Assessment of two-phase unsteady leakage flow induced blade vibration in subsea counter-rotating axial flow compressor

As a novel lift method for subsea oilfield development, the subsea counter-rotating axial compressor can achieve a higher pressure ratio with a smaller size through a row of counter-rotating blades. However, unsteady tip leakage flow inevitably exists due to the clearance between blade tips, which may cause blade vibration and lead to fatigue failure eventually. Here, a numerical study based on fluid-structure interaction analysis is conducted on a laboratory subsea counter-rotating compressor to investigate its tip leakage flow-induced vibration characteristics. Firstly, the unsteady two-phase flow field is simulated using computational fluid dynamics. Flow characteristics and aerodynamic force are obtained. Then, the aerodynamic force is loaded on the blade surface to achieve the one-way fluid-structure interaction analysis.
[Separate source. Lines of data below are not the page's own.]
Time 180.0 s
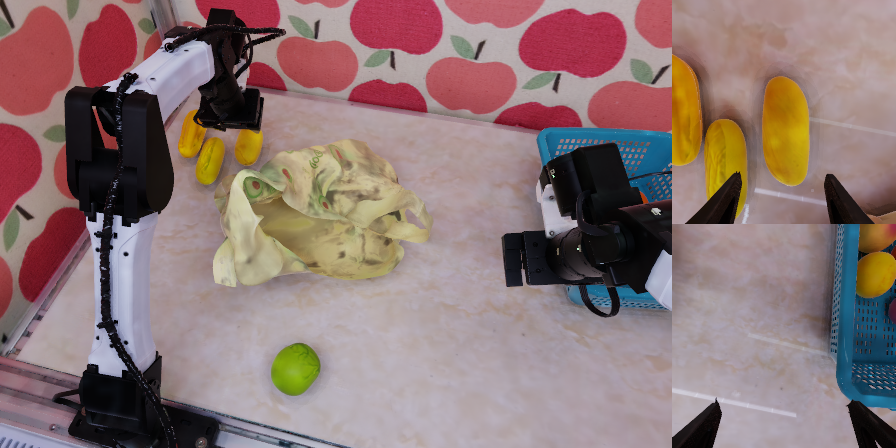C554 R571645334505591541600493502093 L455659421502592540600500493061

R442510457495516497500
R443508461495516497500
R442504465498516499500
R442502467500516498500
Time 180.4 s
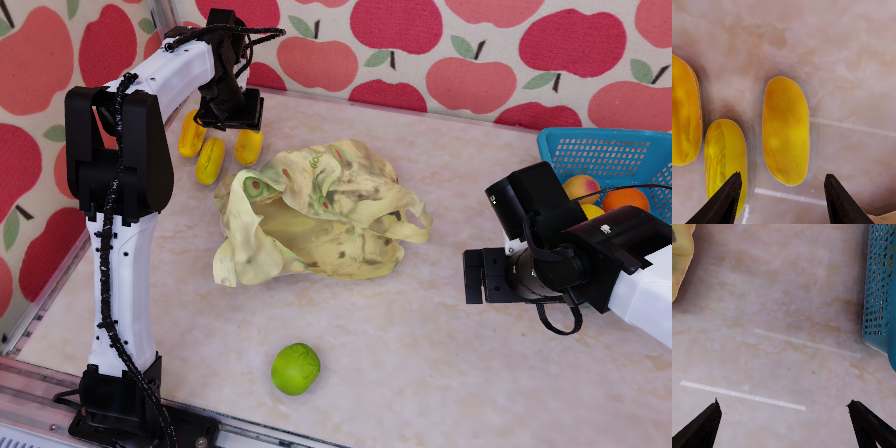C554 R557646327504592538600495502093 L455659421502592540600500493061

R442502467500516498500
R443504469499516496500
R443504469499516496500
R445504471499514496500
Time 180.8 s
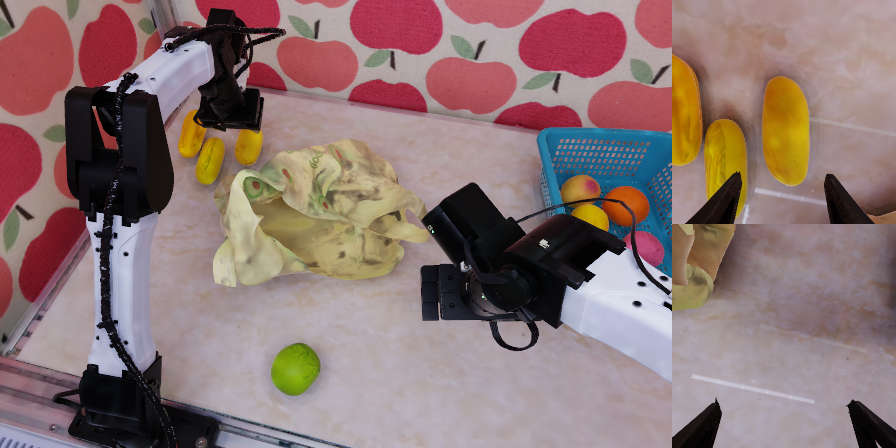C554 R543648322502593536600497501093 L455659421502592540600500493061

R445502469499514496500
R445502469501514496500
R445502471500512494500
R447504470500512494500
Finally, finite element analysis simulations are performed to obtain the blade vibration characteristics. Simulation results show that rotating speed has a dominant influence on high-cycle fatigue failure. A potential fatigue risk is identified at 4250 rpm, where the maximum stress (680–713 MPa) exceeds the yield strength (580 MPa) of the blade material. A two-phase turbulence unsteady flow model is established here to simulate the state of the working fluid more accurately. A simplified unsteady flow simulation method for counter-rotating compressors is applied to save computational cost. Besides, the fluid-structure interaction analysis technique presented here helps understand blade vibration mechanisms, facilitating anti-vibration design with reduced reliance on physical experiments. It also serves to identify potential fatigue failures caused by unsteady tip leakage flow, ensuring the secure operation of subsea counter-rotating axial compressors.